Bug 1470862
Summary: | Fluentd logs filling with "Could not push log to Elasticsearch" errors, status=429 when starting 100-150 fluentd pods | ||||||
---|---|---|---|---|---|---|---|
Product: | OpenShift Container Platform | Reporter: | Mike Fiedler <mifiedle> | ||||
Component: | Logging | Assignee: | Rich Megginson <rmeggins> | ||||
Status: | CLOSED ERRATA | QA Contact: | Mike Fiedler <mifiedle> | ||||
Severity: | high | Docs Contact: | |||||
Priority: | unspecified | ||||||
Version: | 3.6.0 | CC: | aos-bugs, jcantril, mifiedle, pportant, pweil, rmeggins, stwalter, trankin, vlaad, wsun, xtian | ||||
Target Milestone: | --- | Keywords: | TestBlocker | ||||
Target Release: | 3.6.z | ||||||
Hardware: | x86_64 | ||||||
OS: | All | ||||||
Whiteboard: | aos-scalability-36 | ||||||
Fixed In Version: | Doc Type: | Release Note | |||||
Doc Text: |
In OCP 3.5 and earlier, the Fluentd image included fluent-plugin-elasticsearch version 1.9.2 and earlier.
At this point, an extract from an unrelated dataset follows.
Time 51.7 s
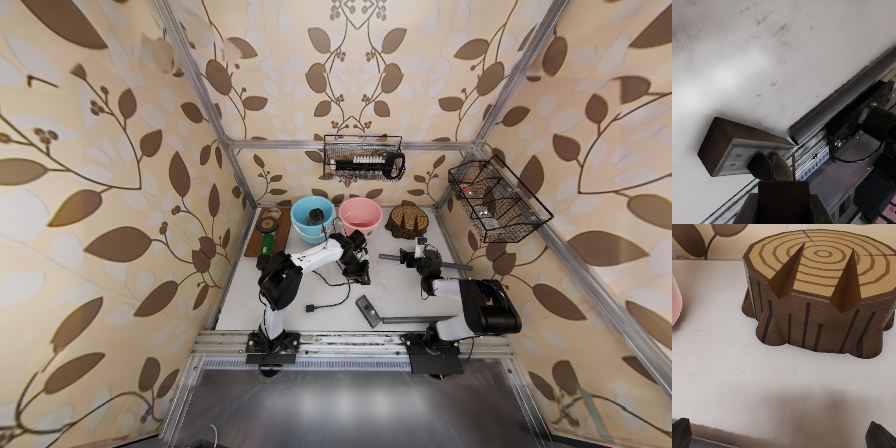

This version will silently drop records sent in a bulk index request when the queue size is full [1]. In OCP 3.6, which uses version 1.9.5, an error log message was added, which is why we now see the “Error: status=429” message in the Fluentd logs when this occurs [2].
One thing that might help to reduce the frequency of this problem is to increase the Fluentd buffer chunk size, but so far our testing does not give consistent results. You will need to stop, configure, and restart Fluentd running on all of your nodes.
- edit the daemonset
# oc edit -n logging daemonset logging-fluentd
in the `env:` section, look for the BUFFER_SIZE_LIMIT. If the value is less than 8Mi (8 megabytes), change the value to 8Mi, otherwise, use a value of 16Mi or 32Mi. This will increase, roughly, the size of each bulk index request, and the theory is that this will decrease the number of such requests, made to Elasticsearch, thereby allowing Elasticsearch to process them more efficiently.
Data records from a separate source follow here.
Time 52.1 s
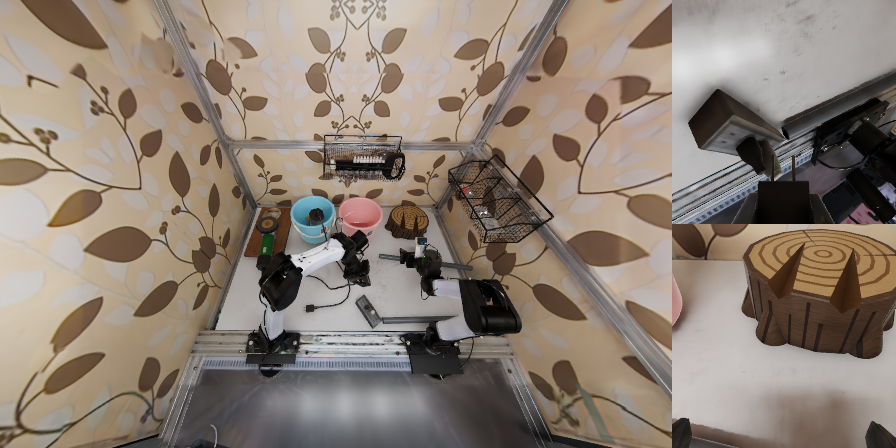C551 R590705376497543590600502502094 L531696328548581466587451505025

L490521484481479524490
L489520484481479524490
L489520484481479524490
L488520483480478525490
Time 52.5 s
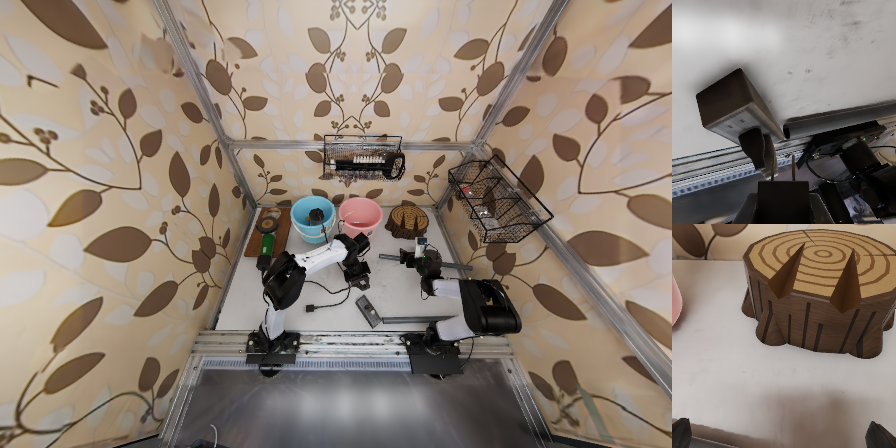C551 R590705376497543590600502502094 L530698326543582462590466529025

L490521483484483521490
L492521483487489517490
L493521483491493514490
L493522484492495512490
Once the edit is saved, the Fluentd daemonset trigger should cause a restart of all of the Fluentd pods running in the cluster.
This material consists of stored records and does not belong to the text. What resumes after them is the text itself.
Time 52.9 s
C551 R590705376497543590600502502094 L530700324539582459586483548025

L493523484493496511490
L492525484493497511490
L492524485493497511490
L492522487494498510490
## How to monitor Elasticsearch ##
You can monitor the Elasticsearch bulk index thread pool to see how many bulk index requests it processes and rejects.
- get the name of an Elasticsearch pod
# oc get -n logging pods -l component=es
# espod=$name_of_es_pod
- issue the following command
# oc exec -n logging $espod -- \
curl -s -k --cert /etc/elasticsearch/secret/admin-cert \
--key /etc/elasticsearch/secret/admin-key \
https://localhost:9200/_cat/thread_pool?v\&h=host,bulk.completed,bulk.rejected,bulk.queue,bulk.active,bulk.queueSize
The output looks like this:
host bulk.completed bulk.rejected bulk.queue bulk.active bulk.queueSize
10.128.0.6 2262 0 0 0 50
"completed" means the number of bulk indexing operations that have been completed. There will be many, hundreds or thousands of, log records per bulk index request. "queue" is the number of pending requests that have been queued up for the server to process. Once this queue is full, additional operations will be rejected.
Note the number of bulk.rejected operations. These should correspond to "error status=429", roughly, in your Fluentd pod logs. Rejected operations means that Fluentd dropped these records, and you might need to increase the chunk size again.
If you have multiple nodes running Elasticsearch, they will each be listed in the curl output.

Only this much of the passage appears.